6 ways to use your money now that student loan forbearance is extended until May


  • The federal government recently extended student loan forbearance until May 1, 2022.
  • You may want to continue paying off your student debt, even if you don’t need it.
  • You might also consider putting money into your emergency fund or saving for retirement.
  • Learn more about Insider’s student loan coverage here.

The Biden administration announced this week that the government’s coronavirus-related forbearance on federal student loans will be extended through May 1, 2022. The pause comes amid ongoing concerns about the coronavirus pandemic and rising the Omicron variant. Student loan repayments have been suspended since March 2020.

For borrowers who weren’t ready to resume payments at the end of January, when payments were previously set to restart, the news is a welcome relief. Now that you have three more months before you need to start paying off your student loans, you have several options for making the most of your extra time.

1. Keep paying off your student loans

You may want to continue paying off your student loan if your finances are still in good shape.

Usually, when you repay your loans, you have to pay the loan principal and interest. Since you will not be charged interest for the next few months, your payments will be used entirely for the principle of the loan. This could be a golden opportunity to pay off your balance faster and pay less total interest over the life of the loan.

You will also develop the good habit of making regular payments. This habit can help you avoid late or missed payments, which can hurt your credit score.

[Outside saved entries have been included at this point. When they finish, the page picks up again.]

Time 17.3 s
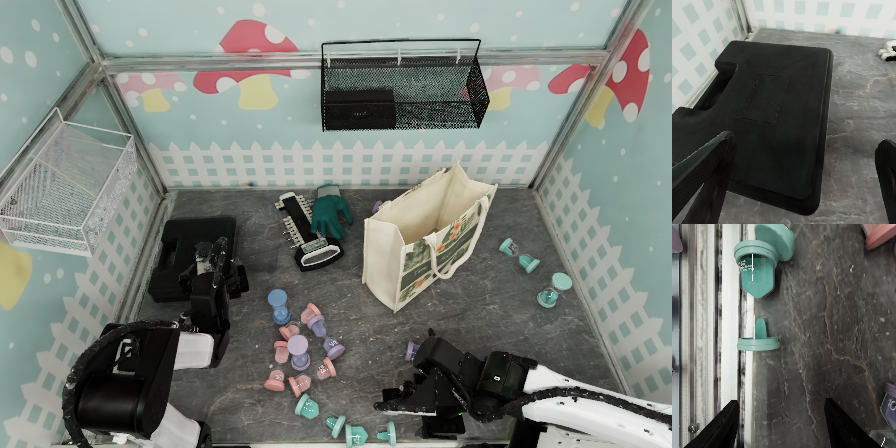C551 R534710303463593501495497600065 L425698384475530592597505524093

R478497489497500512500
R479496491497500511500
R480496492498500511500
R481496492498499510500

2. Contribute to a high-yield savings account with a lump sum payment

With a High Yield Savings Account, you can keep your money safe with a guaranteed rate of return. Most of the best high-yield savings accounts today pay an interest rate of around 0.50%, compounded daily and paid monthly.

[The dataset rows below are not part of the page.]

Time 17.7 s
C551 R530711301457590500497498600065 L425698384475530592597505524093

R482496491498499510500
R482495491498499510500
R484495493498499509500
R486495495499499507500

You can set up an account to save for your student loan debt and set aside a certain amount from each paycheck. If you have a high-yield savings account with savings buckets, like the one with Ally, you can create a target goal with the amount you want to save within a set time frame.

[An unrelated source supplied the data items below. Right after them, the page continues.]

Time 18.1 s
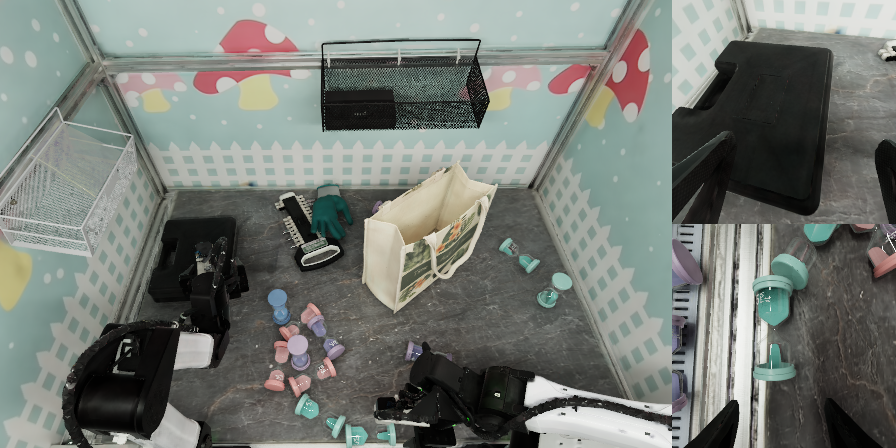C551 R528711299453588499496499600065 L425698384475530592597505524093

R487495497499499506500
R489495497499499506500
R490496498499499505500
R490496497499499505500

Using a high-yield savings account can be more beneficial than just making monthly payments because your money can grow and you can withdraw it if you need money in an emergency. You will also be able to use the interest earned on your debt, although this amount earned is probably not particularly high.

Your money will slowly increase with each contribution and will be easily accessible. When payments resume in May, you will be able to take the money you have deposited into the account and make a lump sum payment for your student loans.

3. Pay off high-interest debt

The pause on student loan repayments can give you the flexibility to pay off high-interest debt like credit cards and personal loans that can sometimes carry an APR of over 30%. These interest rates are often higher than student loan rates, so focusing on those can help you save money.

Take stock of your debt and consider trying debt avalanche or debt snowball strategies. The debt avalanche strategy focuses on paying off your highest debt balance first, while the debt snowball strategy focuses on paying off the smaller balances first.

4. Build an emergency fund

An emergency fund provides a safety net for unexpected expenses, such as home and car repairs, medical bills, and broken electronics. It can also protect you if you lose your job. An emergency fund usually covers between three and six months of expenses.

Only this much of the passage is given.